Tuesday, May 27, 2014

How race plays a role in white-on-white crime

Posted By on Tue, May 27, 2014 at 1:05 PM

Just before our nation’s holiday to honor the departed, a twisted shooting spree brought an end to seven lives in California. People say acts of horror and crime leave us wondering why? Social media outlets spark with the latest ideas on our quest to unearth the reasons for the tragedy and possible solutions to prevent similar incidents in the future. But is it really so hard to decode what’s going on?

In a country with enough guns to arm every man, woman and child, gun violence hits the news hard and often. The recent slaughter in Santa Barbara is just one more incident in a long list of homicides. And, thank our lucky stars, the shooter isn’t a black guy.

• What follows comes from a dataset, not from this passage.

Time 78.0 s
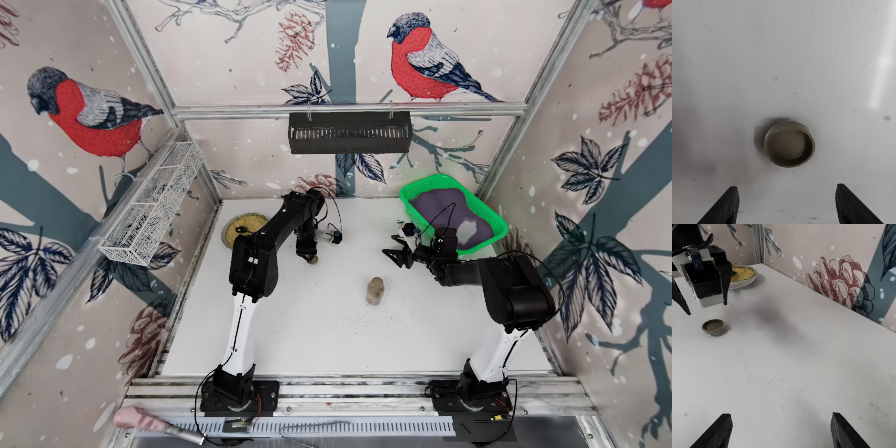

As black families, we brace ourselves watching news like this, waiting to see the killer’s picture on the screen. In America, you can be sure if there is no picture of the killer, the suspect is white. If the shooter is black or even if there is an unconfirmed “suspect” who is black, the photo will jet to the screen like lightning. And then the race talk ensues with words like “thug,” “criminal,” “ghetto” and “black man” loaded side-by-side like a round of hollow points, aimed to dehumanize and vilify black people. Conversations get tense at work and school, where colleagues let racist statements slip before filtering and kids repeat the commentary they heard at home. Or, some places like our own lily-white Spokane, a black nonprofit received hate mail after a young suspect’s picture hit TV; the letter demanded that black women should be sterilized because it’s in their children’s nature to be violent.

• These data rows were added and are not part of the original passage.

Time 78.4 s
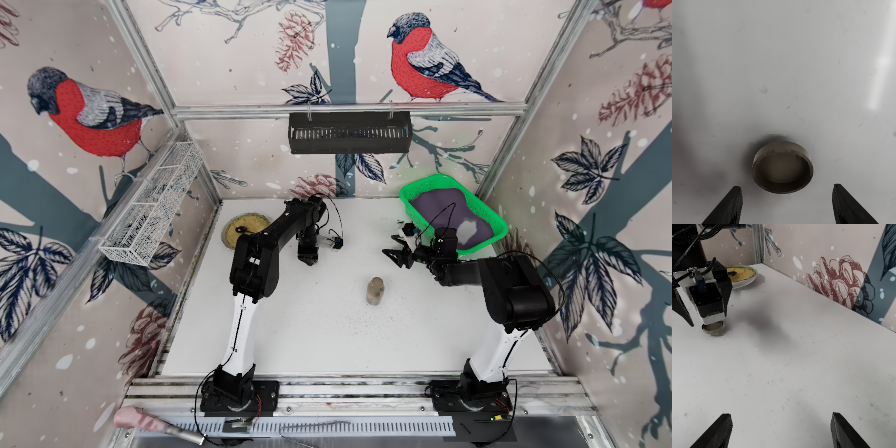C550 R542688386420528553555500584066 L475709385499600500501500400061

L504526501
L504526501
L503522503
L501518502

But what happens when the killer is white? Where is the race talk and hate mail? Well, that’s absurd to expect any race talk, right? Part of white privilege is immunity from race critique; isn’t that essentially at the core of white supremacy anyways? No, instead of deploring the horrid condition of “white men,” these stories unfold in one of three ways: 1. He is mentally ill; 2. He was feeling isolated or having a hard time; or 3. He was abused as a child and therefore is just repeating the violence perpetrated on him. Scenario 1 is how Elliot Rodger is already being described and treated in the media and in the psyche of the American people.

But in the case of this Santa Barbara shooter, why are we not looking at the role of assumed white innocence in the death of his six victims? The police officer who interviewed Rodger prior to the slaughter said he was “polite and kind” and didn’t search his residence because there didn’t appear to be any weapons or cause for concern. Recall when one of Jeffrey Dahmer’s victims escaped and, running bleeding and naked to police, sought protection. Against the pleas of two black women standing by who were convinced the victim was in distress, the police turned the youth over to blonde-haired blue-eyed Dahmer who proceeded to rape and kill him. He looked innocent (read white), so that’s all they needed to know. And if a third story is the charm for understanding this concept, in Atlanta a white man pulled up to an elementary school and breezed through an elaborate security system while packing multiple guns, including an AK-47 and 500 rounds of ammunition. America still operates on the basis of assumed white innocence, and it is quite literally an issue of life and death.

Equally alarming is the persistence of assumed black guilt. Researchers at Stanford University conducted studies where police and others, cued with an image of a black person, quickly deciphered very blurred images often associated with crime such as a gun and determined a threat almost instantly. We see this play out in the courtroom and forensic lab, not just for perpetrators but for victims as well. In 2013, 600 percent more white-on-black homicides were deemed justifiable than white-on-white homicides. Even when black youth are shot, their corpses are often examined in search of “evidence” that may implicate them for sharing responsibility for the crime. Will the bodies of the white sorority girls be tested for substances in the Santa Barbara slaughter, and if they had alcohol in their system, will they be assumed partially responsible for their own murder? In the case of black victims, we are responsible — not the killers, not the laws, not the gun culture, not the racism, not our schools, not our community, not you.

So, when do we initiate discussion about the lack of moral fiber in white men? When does it become politically correct to address the connections between racism, sexism and violence in the white community? Maybe we could start with George Zimmerman, Michael Dunn, Theodore Wafer, Randall Kerrick … or Elliot Roger. ♦

Rachel Dolezal, formerly of the Human Rights Education Institute in Coeur d'Alene, is an award-winning artist and activist who teaches courses in art, Africana history and culture at area universities.